Unfortunately, nothing’s perfect — PHP included. Over time, PHP has suffered everything from security failures to bad design decisions. Some of these problems were avoidable, but others weren’t.

Backward Compatibility Is a Female Dog

Backward Compatibility (or BC) is the bane of every library and app writer in existence. It stifles improvements, holds back innovation, promotes unsafe practices, frustrates users, and slows development. PHP, being a language intended for beginners, suffers from it even more than most.

When BC is broken, apps break. Operating system vendors who shipped the new and improved version of PHP tend to come under fire for having a broken system, even though they did nothing wrong. More often, the writers of the apps are vilified for not providing working software, despite having done nothing but follow the manual.

Sometimes, the source of the problem is correctly identified, and the PHP developers are berated for trying to make a better language. No matter who takes the blame, though, one thing remains constant; users rarely understand anything other than “it’s broken!” They don’t care whether the new version is better. The old one worked. They want it to keep working. It’s a reasonable expectation.

Unfortunately, with a programming language, it’s often impossible to meet that expectation without sacrificing features, safety, or speed — usually more than one of these.

PHP 4.4 was released to fix a bug that caused memory corruption when references were misued. The fix changed the internal API, forcing every extension module to be rebuilt. Unfortunately, rebuilding extensions can be an arduous process in some environments. Some extensions don’t come with source code. Others are ancient, and code that managed to struggle along finally stops compiling cleanly. Vendors (such as those who provide various flavors of Linux) who ship packages have to rebuild and test not only PHP itself, but also every extension they ship before pushing to their repositories.

The results of all this are twofold. First, almost everyone holds off on updating to the new version to avoid the work and cost involved in fixing the problems that arise, leaving them all running a version with publically disclosed memory corruption bugs. Second, PHP itself is discouraged from making similar changes in the future, lest adoption of compatible fixes be slowed. It only gets worse when the change breaks source compatibility, forcing app writers to change their code even after the vendors catch up.

All of this is bad enough when the change is essential for whatever reason. It’s far worse when the compatibility break is the result of bad choices or poor planning.

Innovations Are the Devil’s Playthings

There are several examples in PHP’s history of changes that were made by well-meaning, forward-thinking developers who were trying to make PHP better, only to be shouted down because of the trouble it would cause to implement them, or, worse, to actually make the change and suffer the chaos that ensued, because they didn’t realize how far the effects would reach.

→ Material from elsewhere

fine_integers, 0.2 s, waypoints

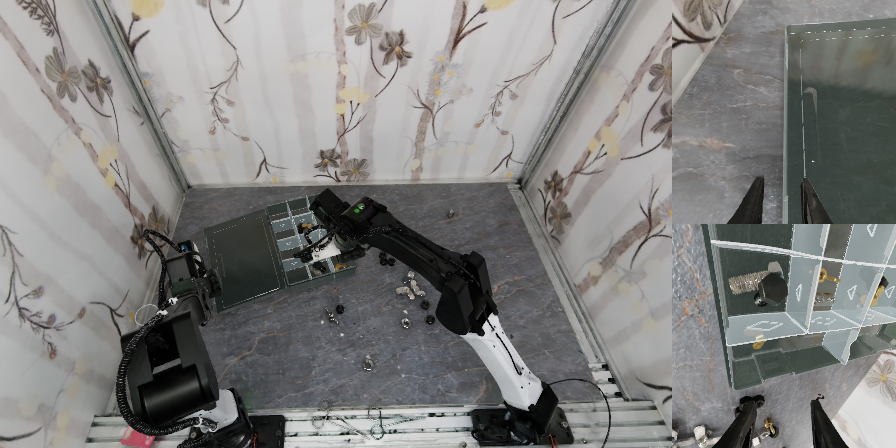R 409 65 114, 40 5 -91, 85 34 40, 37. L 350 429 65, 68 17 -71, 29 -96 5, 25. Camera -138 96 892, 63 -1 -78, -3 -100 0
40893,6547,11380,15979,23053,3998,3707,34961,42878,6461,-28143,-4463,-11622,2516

A recent example is a change in the behavior of the is_a() function between versions 5.3.6 and 5.3.7. is_a() used to allow a string parameter as its first argument; it was changed so that it would call the autoloader when passed a string referring to a class that doesn’t exist. The new behavior was technically correct and consistent with the is_subclass_of() function, but calling into the autoloader when it previously hadn’t caused a great deal of working code to break. Several PEAR packages started throwing exceptions from the autoloader due to supposedly missing classes. Fixing these packages required adding an extra is_object() check to every place is_a() was used.

Unfortunately, by the time the scope of the problem was realized, and a solution was agreed upon, a further version in the 5.3 series, 5.3.8, had been released, with the new behavior intact. To revert the behavior at that point would have created a whole new BC break and necessitated a second round of code changes. By the time the situation was settled with a patch to the 5.4 tree and a reversion in 5.3.9, a CVE report had been entered for the new behavior, and several mailing list threads regarding poor testing coverage and lack of procedures for BC breakage had reached impressive length.

All of this could have been avoided if a unit test had caught the break, or a procedure regarding BC breaks had been in place to prevent the change. The original author of the change can’t be held responsible for fixing a bug and correcting inconsistent behavior, but in an environment where fixes and corrections can have such far-reaching consequences, blame tends to get assigned (that fortunately didn’t happen in this case), and people become less willing to fix things.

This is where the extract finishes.